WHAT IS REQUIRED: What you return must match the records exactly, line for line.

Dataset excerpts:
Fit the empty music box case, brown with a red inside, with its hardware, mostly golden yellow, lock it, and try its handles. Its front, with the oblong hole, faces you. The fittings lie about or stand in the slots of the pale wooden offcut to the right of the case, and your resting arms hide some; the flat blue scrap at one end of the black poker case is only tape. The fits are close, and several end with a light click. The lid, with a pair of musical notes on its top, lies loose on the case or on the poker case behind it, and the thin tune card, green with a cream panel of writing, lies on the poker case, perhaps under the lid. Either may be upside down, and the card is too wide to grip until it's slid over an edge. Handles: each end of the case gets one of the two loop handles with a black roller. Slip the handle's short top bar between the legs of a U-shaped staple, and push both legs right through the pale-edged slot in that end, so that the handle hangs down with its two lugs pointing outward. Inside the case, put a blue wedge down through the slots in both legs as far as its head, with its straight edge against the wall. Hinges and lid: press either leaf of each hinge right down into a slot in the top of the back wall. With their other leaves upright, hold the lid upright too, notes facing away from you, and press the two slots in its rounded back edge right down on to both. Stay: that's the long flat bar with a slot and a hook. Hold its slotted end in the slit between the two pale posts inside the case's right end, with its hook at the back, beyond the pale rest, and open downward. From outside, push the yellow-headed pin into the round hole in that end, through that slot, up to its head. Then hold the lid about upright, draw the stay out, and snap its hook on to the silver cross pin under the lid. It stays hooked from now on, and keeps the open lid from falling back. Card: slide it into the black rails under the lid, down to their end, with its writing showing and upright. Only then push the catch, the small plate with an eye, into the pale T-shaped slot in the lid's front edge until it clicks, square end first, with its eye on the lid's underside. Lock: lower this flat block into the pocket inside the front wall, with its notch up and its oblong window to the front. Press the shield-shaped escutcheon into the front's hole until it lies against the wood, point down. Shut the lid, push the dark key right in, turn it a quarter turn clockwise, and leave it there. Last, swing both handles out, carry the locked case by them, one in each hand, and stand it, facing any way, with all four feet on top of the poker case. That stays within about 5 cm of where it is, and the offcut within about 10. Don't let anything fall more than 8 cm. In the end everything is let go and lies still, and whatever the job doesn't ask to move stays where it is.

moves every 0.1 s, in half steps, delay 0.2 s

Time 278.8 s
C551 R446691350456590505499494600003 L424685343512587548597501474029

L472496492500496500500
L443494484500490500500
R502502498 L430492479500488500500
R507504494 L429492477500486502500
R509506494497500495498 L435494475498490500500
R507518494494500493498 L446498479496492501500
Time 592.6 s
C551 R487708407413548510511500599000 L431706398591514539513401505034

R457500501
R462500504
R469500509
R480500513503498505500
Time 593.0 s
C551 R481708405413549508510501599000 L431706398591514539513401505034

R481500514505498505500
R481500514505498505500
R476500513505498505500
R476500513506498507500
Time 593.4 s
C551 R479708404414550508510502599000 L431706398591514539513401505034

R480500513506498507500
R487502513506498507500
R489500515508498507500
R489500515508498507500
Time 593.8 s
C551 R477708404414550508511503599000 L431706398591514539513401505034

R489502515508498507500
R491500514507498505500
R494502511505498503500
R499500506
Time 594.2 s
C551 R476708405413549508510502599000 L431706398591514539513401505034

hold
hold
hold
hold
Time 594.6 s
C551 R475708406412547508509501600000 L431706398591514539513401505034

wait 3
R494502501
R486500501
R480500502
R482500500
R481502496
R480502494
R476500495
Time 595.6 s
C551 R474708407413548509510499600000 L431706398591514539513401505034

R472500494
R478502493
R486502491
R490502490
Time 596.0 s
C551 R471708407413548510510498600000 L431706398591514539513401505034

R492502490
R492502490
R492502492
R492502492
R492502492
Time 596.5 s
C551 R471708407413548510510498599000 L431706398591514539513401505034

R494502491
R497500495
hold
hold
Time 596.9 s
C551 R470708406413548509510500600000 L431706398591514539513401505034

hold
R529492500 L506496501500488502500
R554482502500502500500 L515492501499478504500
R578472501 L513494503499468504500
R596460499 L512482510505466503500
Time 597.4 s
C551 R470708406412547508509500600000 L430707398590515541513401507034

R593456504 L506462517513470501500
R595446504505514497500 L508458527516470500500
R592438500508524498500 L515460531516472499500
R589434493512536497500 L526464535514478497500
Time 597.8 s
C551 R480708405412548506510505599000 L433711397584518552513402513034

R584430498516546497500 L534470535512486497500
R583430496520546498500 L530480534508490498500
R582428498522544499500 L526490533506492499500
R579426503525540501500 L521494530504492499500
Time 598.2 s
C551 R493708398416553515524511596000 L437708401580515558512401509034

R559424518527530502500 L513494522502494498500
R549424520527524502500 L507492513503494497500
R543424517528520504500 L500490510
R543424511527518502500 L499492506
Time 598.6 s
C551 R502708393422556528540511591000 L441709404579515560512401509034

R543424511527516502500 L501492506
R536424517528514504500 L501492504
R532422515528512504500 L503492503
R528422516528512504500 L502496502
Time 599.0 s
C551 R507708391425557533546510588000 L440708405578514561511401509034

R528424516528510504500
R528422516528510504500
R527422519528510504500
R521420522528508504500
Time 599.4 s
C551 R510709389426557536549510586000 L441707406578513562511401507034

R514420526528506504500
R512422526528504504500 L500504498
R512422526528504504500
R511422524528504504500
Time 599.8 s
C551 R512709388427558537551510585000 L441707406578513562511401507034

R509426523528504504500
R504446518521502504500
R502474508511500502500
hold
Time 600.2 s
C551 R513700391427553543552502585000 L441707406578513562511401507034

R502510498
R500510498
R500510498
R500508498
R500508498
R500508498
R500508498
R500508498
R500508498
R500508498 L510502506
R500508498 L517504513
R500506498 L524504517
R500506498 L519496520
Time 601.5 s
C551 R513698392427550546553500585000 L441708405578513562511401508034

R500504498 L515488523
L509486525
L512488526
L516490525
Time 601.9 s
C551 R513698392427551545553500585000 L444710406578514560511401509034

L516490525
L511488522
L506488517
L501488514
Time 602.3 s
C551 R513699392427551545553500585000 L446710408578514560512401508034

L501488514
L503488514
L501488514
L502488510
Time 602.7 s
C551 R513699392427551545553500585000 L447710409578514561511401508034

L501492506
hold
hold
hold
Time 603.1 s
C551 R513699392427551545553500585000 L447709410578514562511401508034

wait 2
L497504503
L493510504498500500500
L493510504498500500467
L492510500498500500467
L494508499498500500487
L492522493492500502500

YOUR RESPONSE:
Fit the empty music box case, brown with a red inside, with its hardware, mostly golden yellow, lock it, and try its handles. Its front, with the oblong hole, faces you. The fittings lie about or stand in the slots of the pale wooden offcut to the right of the case, and your resting arms hide some; the flat blue scrap at one end of the black poker case is only tape. The fits are close, and several end with a light click. The lid, with a pair of musical notes on its top, lies loose on the case or on the poker case behind it, and the thin tune card, green with a cream panel of writing, lies on the poker case, perhaps under the lid. Either may be upside down, and the card is too wide to grip until it's slid over an edge. Handles: each end of the case gets one of the two loop handles with a black roller. Slip the handle's short top bar between the legs of a U-shaped staple, and push both legs right through the pale-edged slot in that end, so that the handle hangs down with its two lugs pointing outward. Inside the case, put a blue wedge down through the slots in both legs as far as its head, with its straight edge against the wall. Hinges and lid: press either leaf of each hinge right down into a slot in the top of the back wall. With their other leaves upright, hold the lid upright too, notes facing away from you, and press the two slots in its rounded back edge right down on to both. Stay: that's the long flat bar with a slot and a hook. Hold its slotted end in the slit between the two pale posts inside the case's right end, with its hook at the back, beyond the pale rest, and open downward. From outside, push the yellow-headed pin into the round hole in that end, through that slot, up to its head. Then hold the lid about upright, draw the stay out, and snap its hook on to the silver cross pin under the lid. It stays hooked from now on, and keeps the open lid from falling back. Card: slide it into the black rails under the lid, down to their end, with its writing showing and upright. Only then push the catch, the small plate with an eye, into the pale T-shaped slot in the lid's front edge until it clicks, square end first, with its eye on the lid's underside. Lock: lower this flat block into the pocket inside the front wall, with its notch up and its oblong window to the front. Press the shield-shaped escutcheon into the front's hole until it lies against the wood, point down. Shut the lid, push the dark key right in, turn it a quarter turn clockwise, and leave it there. Last, swing both handles out, carry the locked case by them, one in each hand, and stand it, facing any way, with all four feet on top of the poker case. That stays within about 5 cm of where it is, and the offcut within about 10. Don't let anything fall more than 8 cm. In the end everything is let go and lies still, and whatever the job doesn't ask to move stays where it is.

moves every 0.1 s, in half steps, delay 0.2 s

Time 278.8 s
C551 R446691350456590505499494600003 L424685343512587548597501474029

L472496492500496500500
L443494484500490500500
R502502498 L430492479500488500500
R507504494 L429492477500486502500
R509506494497500495498 L435494475498490500500
R507518494494500493498 L446498479496492501500
Time 592.6 s
C551 R487708407413548510511500599000 L431706398591514539513401505034

R457500501
R462500504
R469500509
R480500513503498505500
Time 593.0 s
C551 R481708405413549508510501599000 L431706398591514539513401505034

R481500514505498505500
R481500514505498505500
R476500513505498505500
R476500513506498507500
Time 593.4 s
C551 R479708404414550508510502599000 L431706398591514539513401505034

R480500513506498507500
R487502513506498507500
R489500515508498507500
R489500515508498507500
Time 593.8 s
C551 R477708404414550508511503599000 L431706398591514539513401505034

R489502515508498507500
R491500514507498505500
R494502511505498503500
R499500506
Time 594.2 s
C551 R476708405413549508510502599000 L431706398591514539513401505034

hold
hold
hold
hold
Time 594.6 s
C551 R475708406412547508509501600000 L431706398591514539513401505034

wait 3
R494502501
R486500501
R480500502
R482500500
R481502496
R480502494
R476500495
Time 595.6 s
C551 R474708407413548509510499600000 L431706398591514539513401505034

R472500494
R478502493
R486502491
R490502490
Time 596.0 s
C551 R471708407413548510510498600000 L431706398591514539513401505034

R492502490
R492502490
R492502492
R492502492
R492502492
Time 596.5 s
C551 R471708407413548510510498599000 L431706398591514539513401505034

R494502491
R497500495
hold
hold
Time 596.9 s
C551 R470708406413548509510500600000 L431706398591514539513401505034

hold
R529492500 L506496501500488502500
R554482502500502500500 L515492501499478504500
R578472501 L513494503499468504500
R596460499 L512482510505466503500
Time 597.4 s
C551 R470708406412547508509500600000 L430707398590515541513401507034

R593456504 L506462517513470501500
R595446504505514497500 L508458527516470500500
R592438500508524498500 L515460531516472499500
R589434493512536497500 L526464535514478497500
Time 597.8 s
C551 R480708405412548506510505599000 L433711397584518552513402513034

R584430498516546497500 L534470535512486497500
R583430496520546498500 L530480534508490498500
R582428498522544499500 L526490533506492499500
R579426503525540501500 L521494530504492499500
Time 598.2 s
C551 R493708398416553515524511596000 L437708401580515558512401509034

R559424518527530502500 L513494522502494498500
R549424520527524502500 L507492513503494497500
R543424517528520504500 L500490510
R543424511527518502500 L499492506
Time 598.6 s
C551 R502708393422556528540511591000 L441709404579515560512401509034

R543424511527516502500 L501492506
R536424517528514504500 L501492504
R532422515528512504500 L503492503
R528422516528512504500 L502496502
Time 599.0 s
C551 R507708391425557533546510588000 L440708405578514561511401509034

R528424516528510504500
R528422516528510504500
R527422519528510504500
R521420522528508504500
Time 599.4 s
C551 R510709389426557536549510586000 L441707406578513562511401507034

R514420526528506504500
R512422526528504504500 L500504498
R512422526528504504500
R511422524528504504500
Time 599.8 s
C551 R512709388427558537551510585000 L441707406578513562511401507034

R509426523528504504500
R504446518521502504500
R502474508511500502500
hold
Time 600.2 s
C551 R513700391427553543552502585000 L441707406578513562511401507034

R502510498
R500510498
R500510498
R500508498
R500508498
R500508498
R500508498
R500508498
R500508498
R500508498 L510502506
R500508498 L517504513
R500506498 L524504517
R500506498 L519496520
Time 601.5 s
C551 R513698392427550546553500585000 L441708405578513562511401508034

R500504498 L515488523
L509486525
L512488526
L516490525
Time 601.9 s
C551 R513698392427551545553500585000 L444710406578514560511401509034

L516490525
L511488522
L506488517
L501488514
Time 602.3 s
C551 R513699392427551545553500585000 L446710408578514560512401508034

L501488514
L503488514
L501488514
L502488510
Time 602.7 s
C551 R513699392427551545553500585000 L447710409578514561511401508034

L501492506
hold
hold
hold
Time 603.1 s
C551 R513699392427551545553500585000 L447709410578514562511401508034

wait 2
L497504503
L493510504498500500500
L493510504498500500467
L492510500498500500467
L494508499498500500487
L492522493492500502500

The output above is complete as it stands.